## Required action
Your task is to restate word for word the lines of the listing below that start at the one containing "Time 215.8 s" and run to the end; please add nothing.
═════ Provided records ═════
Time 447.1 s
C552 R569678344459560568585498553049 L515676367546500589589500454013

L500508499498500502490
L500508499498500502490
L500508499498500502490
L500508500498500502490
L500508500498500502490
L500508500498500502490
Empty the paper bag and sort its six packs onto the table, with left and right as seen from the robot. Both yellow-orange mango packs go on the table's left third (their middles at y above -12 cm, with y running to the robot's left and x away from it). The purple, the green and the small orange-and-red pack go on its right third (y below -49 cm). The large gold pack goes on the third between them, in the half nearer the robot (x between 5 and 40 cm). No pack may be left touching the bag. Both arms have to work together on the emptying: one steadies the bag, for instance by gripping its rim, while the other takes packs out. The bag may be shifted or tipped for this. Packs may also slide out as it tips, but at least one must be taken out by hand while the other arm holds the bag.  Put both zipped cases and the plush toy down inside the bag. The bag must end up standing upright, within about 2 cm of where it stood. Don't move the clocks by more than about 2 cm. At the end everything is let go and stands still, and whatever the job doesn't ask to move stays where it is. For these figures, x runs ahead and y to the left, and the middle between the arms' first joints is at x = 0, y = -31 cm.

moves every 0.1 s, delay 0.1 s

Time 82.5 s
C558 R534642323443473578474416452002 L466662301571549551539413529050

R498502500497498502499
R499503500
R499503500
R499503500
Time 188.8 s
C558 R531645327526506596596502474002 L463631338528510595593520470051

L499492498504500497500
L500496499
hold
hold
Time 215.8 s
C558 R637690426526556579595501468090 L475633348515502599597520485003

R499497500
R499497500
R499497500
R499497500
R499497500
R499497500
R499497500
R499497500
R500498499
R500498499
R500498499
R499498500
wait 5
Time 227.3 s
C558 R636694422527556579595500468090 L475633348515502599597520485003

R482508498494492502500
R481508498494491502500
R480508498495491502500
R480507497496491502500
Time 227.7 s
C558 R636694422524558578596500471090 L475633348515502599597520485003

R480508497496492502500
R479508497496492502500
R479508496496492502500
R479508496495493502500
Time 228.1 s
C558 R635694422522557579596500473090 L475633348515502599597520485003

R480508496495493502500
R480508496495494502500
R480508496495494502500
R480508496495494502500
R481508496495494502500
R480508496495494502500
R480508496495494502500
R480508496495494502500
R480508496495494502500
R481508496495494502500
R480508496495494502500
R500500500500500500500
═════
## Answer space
Time 215.8 s
C558 R637690426526556579595501468090 L475633348515502599597520485003

R499497500
R499497500
R499497500
R499497500
R499497500
R499497500
R499497500
R499497500
R500498499
R500498499
R500498499
R499498500
wait 5
Time 227.3 s
C558 R636694422527556579595500468090 L475633348515502599597520485003

R482508498494492502500
R481508498494491502500
R480508498495491502500
R480507497496491502500
Time 227.7 s
C558 R636694422524558578596500471090 L475633348515502599597520485003

R480508497496492502500
R479508497496492502500
R479508496496492502500
R479508496495493502500
Time 228.1 s
C558 R635694422522557579596500473090 L475633348515502599597520485003

R480508496495493502500
R480508496495494502500
R480508496495494502500
R480508496495494502500
R481508496495494502500
R480508496495494502500
R480508496495494502500
R480508496495494502500
R480508496495494502500
R481508496495494502500
R480508496495494502500
R500500500500500500500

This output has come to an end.